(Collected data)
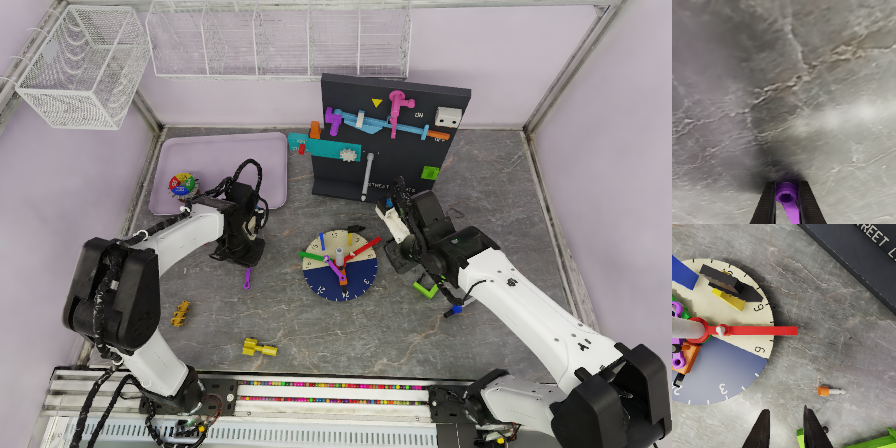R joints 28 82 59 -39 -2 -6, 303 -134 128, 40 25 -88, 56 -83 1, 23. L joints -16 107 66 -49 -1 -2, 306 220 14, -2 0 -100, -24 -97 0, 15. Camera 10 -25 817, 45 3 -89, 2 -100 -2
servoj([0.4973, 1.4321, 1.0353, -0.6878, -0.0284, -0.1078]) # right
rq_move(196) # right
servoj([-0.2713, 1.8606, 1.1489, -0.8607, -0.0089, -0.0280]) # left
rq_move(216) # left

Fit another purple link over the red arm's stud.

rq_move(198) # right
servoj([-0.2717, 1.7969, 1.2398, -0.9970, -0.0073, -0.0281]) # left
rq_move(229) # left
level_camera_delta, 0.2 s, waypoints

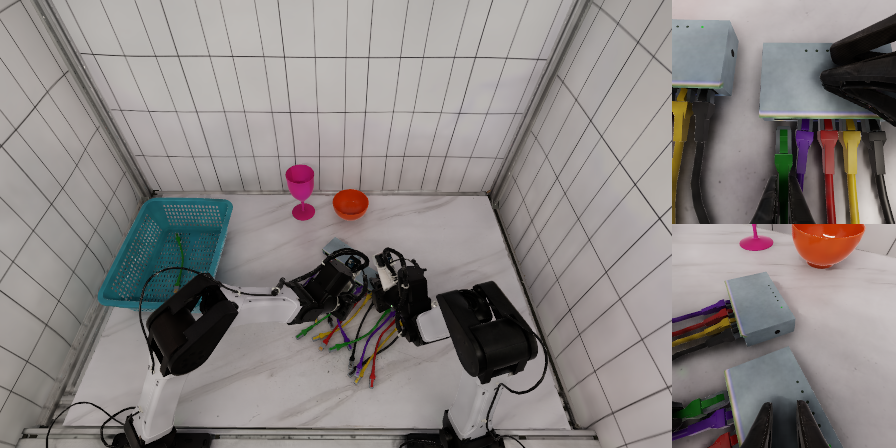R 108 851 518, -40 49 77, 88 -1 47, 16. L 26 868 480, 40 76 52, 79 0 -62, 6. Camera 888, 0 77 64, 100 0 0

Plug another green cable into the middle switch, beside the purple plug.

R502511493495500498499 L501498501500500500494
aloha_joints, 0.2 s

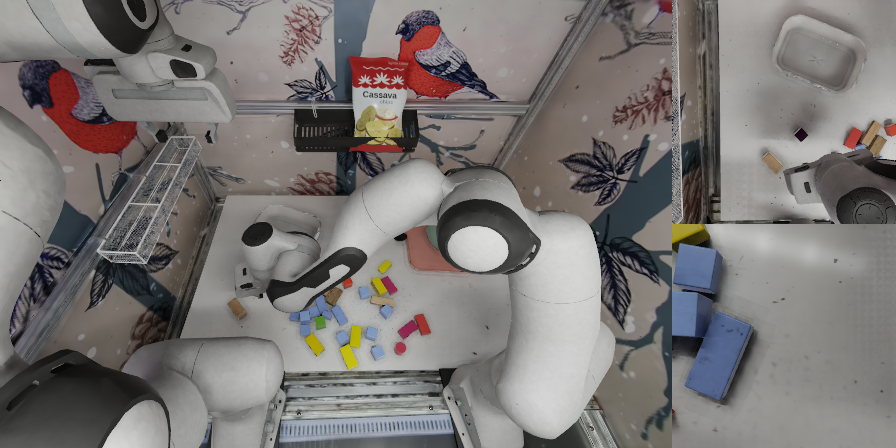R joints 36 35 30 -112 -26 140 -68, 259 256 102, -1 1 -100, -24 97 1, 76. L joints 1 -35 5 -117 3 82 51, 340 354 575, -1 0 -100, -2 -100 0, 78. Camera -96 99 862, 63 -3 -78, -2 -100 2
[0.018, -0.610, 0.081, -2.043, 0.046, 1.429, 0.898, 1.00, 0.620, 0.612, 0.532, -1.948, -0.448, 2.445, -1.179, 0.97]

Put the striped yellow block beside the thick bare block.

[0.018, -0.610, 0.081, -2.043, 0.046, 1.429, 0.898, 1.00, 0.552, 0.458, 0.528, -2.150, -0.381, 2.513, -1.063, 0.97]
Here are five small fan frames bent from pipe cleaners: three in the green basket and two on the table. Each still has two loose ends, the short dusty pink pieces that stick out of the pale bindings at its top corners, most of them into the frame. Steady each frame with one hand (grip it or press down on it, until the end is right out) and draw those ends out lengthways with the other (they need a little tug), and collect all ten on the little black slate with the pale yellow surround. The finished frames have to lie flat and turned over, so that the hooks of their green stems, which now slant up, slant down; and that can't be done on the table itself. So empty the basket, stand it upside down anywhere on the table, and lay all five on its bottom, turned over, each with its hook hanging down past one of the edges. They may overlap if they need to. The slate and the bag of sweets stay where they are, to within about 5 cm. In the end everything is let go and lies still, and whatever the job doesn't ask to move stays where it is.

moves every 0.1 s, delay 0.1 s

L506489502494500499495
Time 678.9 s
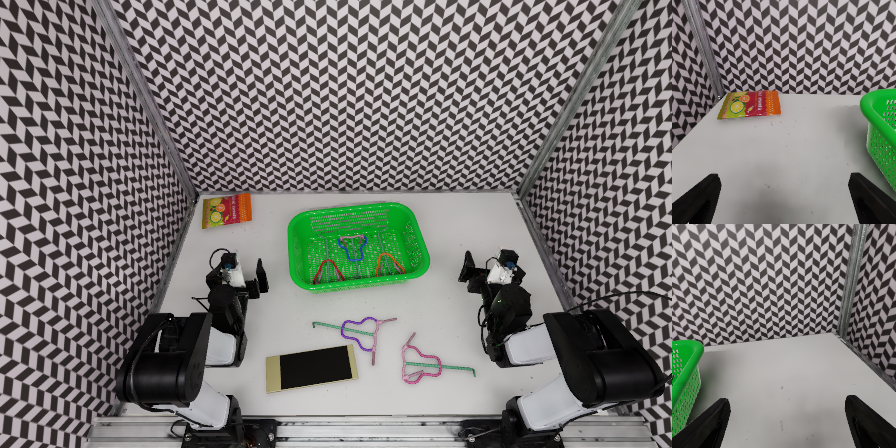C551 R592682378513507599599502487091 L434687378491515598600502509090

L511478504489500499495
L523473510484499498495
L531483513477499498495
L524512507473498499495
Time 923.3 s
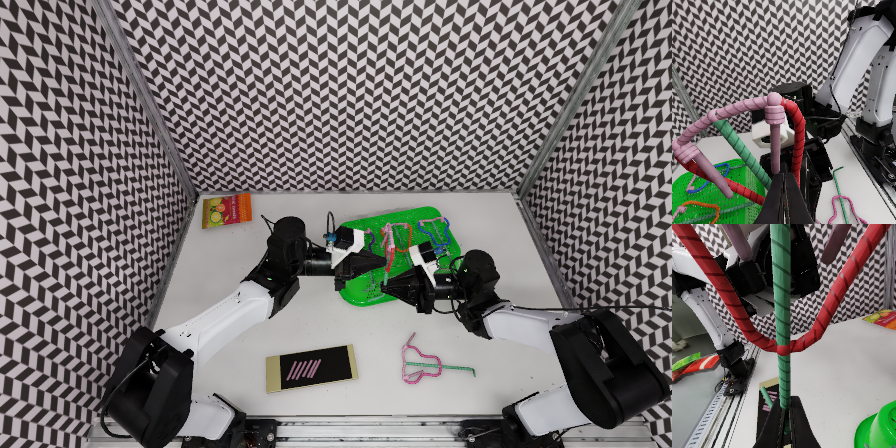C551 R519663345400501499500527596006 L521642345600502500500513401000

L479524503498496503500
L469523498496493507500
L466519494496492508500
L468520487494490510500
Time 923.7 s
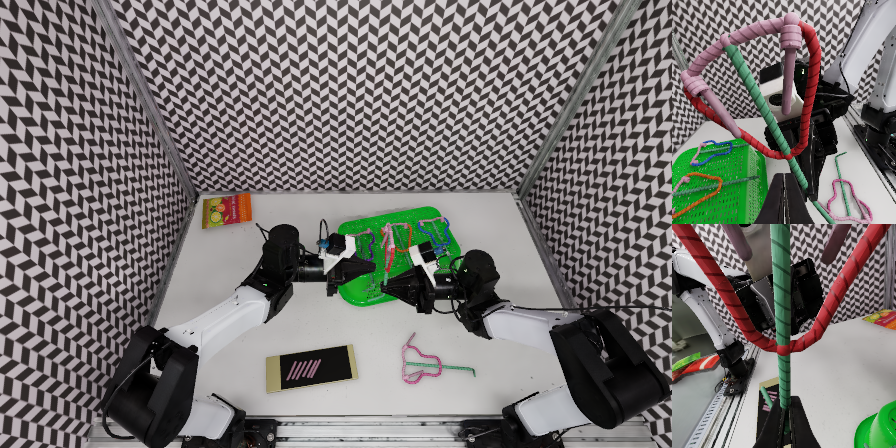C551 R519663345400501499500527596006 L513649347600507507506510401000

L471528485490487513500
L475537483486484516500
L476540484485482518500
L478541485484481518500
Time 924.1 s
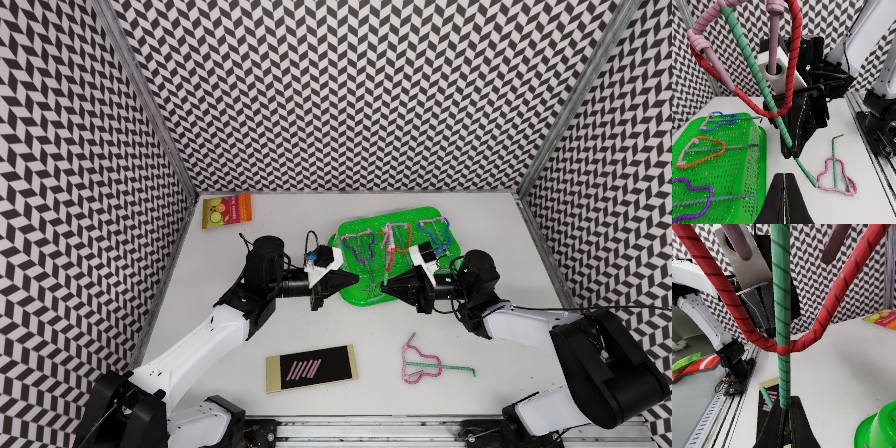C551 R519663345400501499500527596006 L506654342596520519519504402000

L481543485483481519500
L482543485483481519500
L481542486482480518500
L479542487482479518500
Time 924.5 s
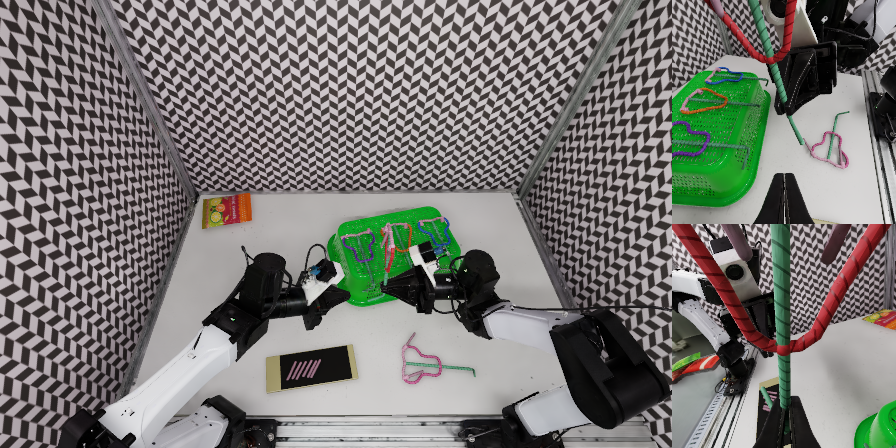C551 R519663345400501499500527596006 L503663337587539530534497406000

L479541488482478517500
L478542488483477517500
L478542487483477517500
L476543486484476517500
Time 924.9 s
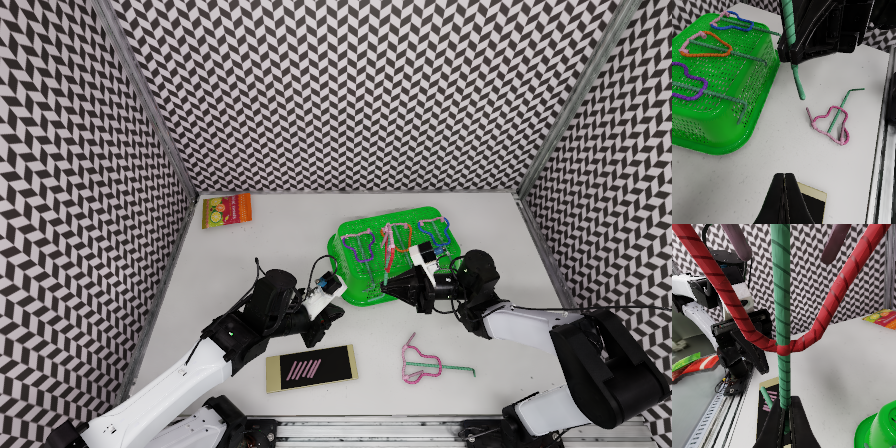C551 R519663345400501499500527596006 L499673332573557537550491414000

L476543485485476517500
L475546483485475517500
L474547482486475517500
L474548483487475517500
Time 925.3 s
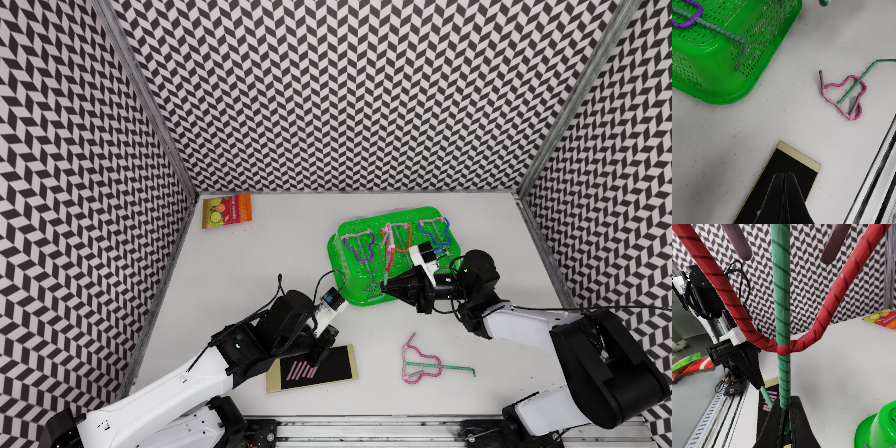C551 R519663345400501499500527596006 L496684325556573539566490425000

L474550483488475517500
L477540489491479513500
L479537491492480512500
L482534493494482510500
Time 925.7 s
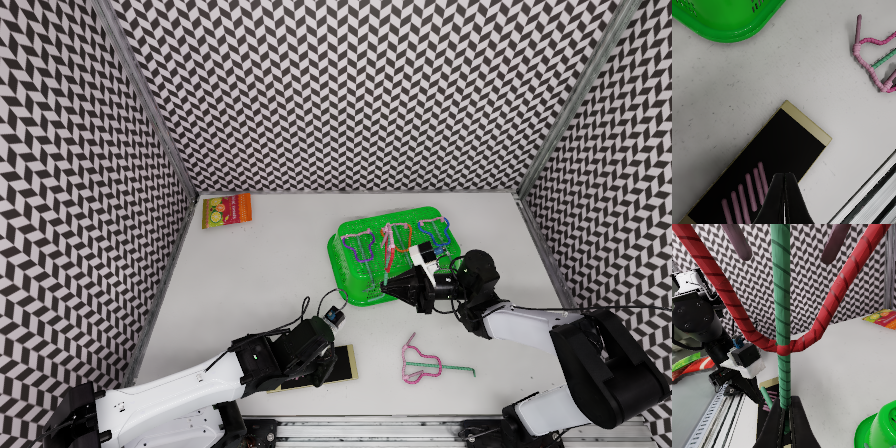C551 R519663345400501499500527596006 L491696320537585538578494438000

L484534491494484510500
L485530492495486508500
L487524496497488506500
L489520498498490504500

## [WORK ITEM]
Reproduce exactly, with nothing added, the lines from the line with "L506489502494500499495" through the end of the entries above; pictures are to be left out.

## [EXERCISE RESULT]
L506489502494500499495
Time 678.9 s
C551 R592682378513507599599502487091 L434687378491515598600502509090

L511478504489500499495
L523473510484499498495
L531483513477499498495
L524512507473498499495
Time 923.3 s
C551 R519663345400501499500527596006 L521642345600502500500513401000

L479524503498496503500
L469523498496493507500
L466519494496492508500
L468520487494490510500
Time 923.7 s
C551 R519663345400501499500527596006 L513649347600507507506510401000

L471528485490487513500
L475537483486484516500
L476540484485482518500
L478541485484481518500
Time 924.1 s
C551 R519663345400501499500527596006 L506654342596520519519504402000

L481543485483481519500
L482543485483481519500
L481542486482480518500
L479542487482479518500
Time 924.5 s
C551 R519663345400501499500527596006 L503663337587539530534497406000

L479541488482478517500
L478542488483477517500
L478542487483477517500
L476543486484476517500
Time 924.9 s
C551 R519663345400501499500527596006 L499673332573557537550491414000

L476543485485476517500
L475546483485475517500
L474547482486475517500
L474548483487475517500
Time 925.3 s
C551 R519663345400501499500527596006 L496684325556573539566490425000

L474550483488475517500
L477540489491479513500
L479537491492480512500
L482534493494482510500
Time 925.7 s
C551 R519663345400501499500527596006 L491696320537585538578494438000

L484534491494484510500
L485530492495486508500
L487524496497488506500
L489520498498490504500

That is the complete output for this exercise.